Beghi E, Treviso M, Ferri P, Di Mascio R
Istituto di Ricerche Farmacologiche Mario Negri, Milano.
Ital J Neurol Sci. 1988 Dec;9(6):577-82. doi: 10.1007/BF02337012.
In the present study minimal clinical and electrophysiological criteria for the diagnosis of diabetic polyneuropathy (DP) have been tested in 48 unselected subjects attending an outpatient service for diabetics at the University Hospital of Chieti. A standard electrophysiological examination was performed in all patients on the median nerve (sensory and motor), peroneal nerve and sural nerve. Depending on the importance of the laboratory values for each nerve, nerve conduction velocity, distal latency and potential amplitude were given separate scores ranging from 0.5 to 2. A diagnosis of probable DP was made when abnormal findings were present in more than one nerve with a total score of 2.5 or more.
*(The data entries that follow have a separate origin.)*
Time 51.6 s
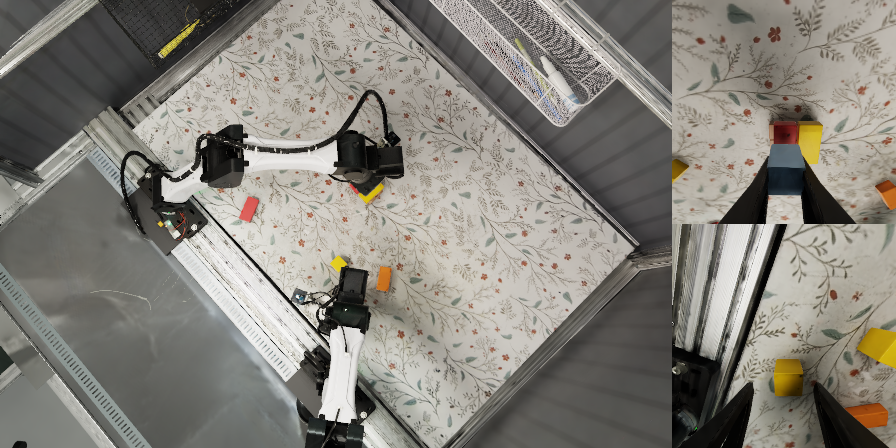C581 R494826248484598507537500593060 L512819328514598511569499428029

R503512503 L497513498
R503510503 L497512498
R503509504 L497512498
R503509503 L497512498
As a whole, 28 cases (58%) had abnormal laboratory findings supporting the diagnosis of probable DP. There was a relatively high correlation between probable DP and a positive clinical examination although the validity coefficients of the neurological exam were not high enough to allow its use as a screening test for DP.
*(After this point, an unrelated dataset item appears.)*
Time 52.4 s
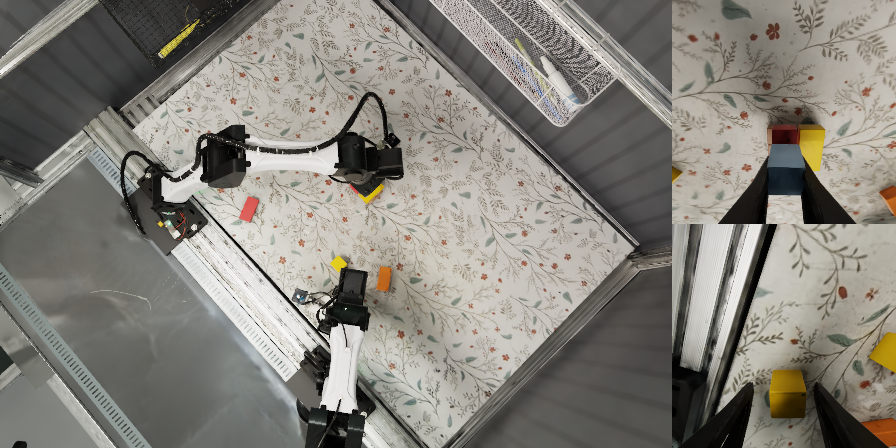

在本研究中,对基耶蒂大学医院糖尿病门诊的48名未经挑选的患者,测试了诊断糖尿病性多发性神经病变(DP)的最低临床和电生理标准。对所有患者的正中神经(感觉和运动)、腓总神经和腓肠神经进行了标准的电生理检查。根据每条神经实验室检查值的重要性,神经传导速度、远端潜伏期和电位幅度分别给予0.5至2分的评分。当一条以上神经出现异常结果且总分达到2.5分或更高时,诊断为可能的DP。总体而言,28例(58%)患者有异常实验室检查结果,支持可能的DP诊断。可能的DP与阳性临床检查之间存在较高的相关性,尽管神经学检查的效度系数不够高,不足以将其用作DP的筛查试验。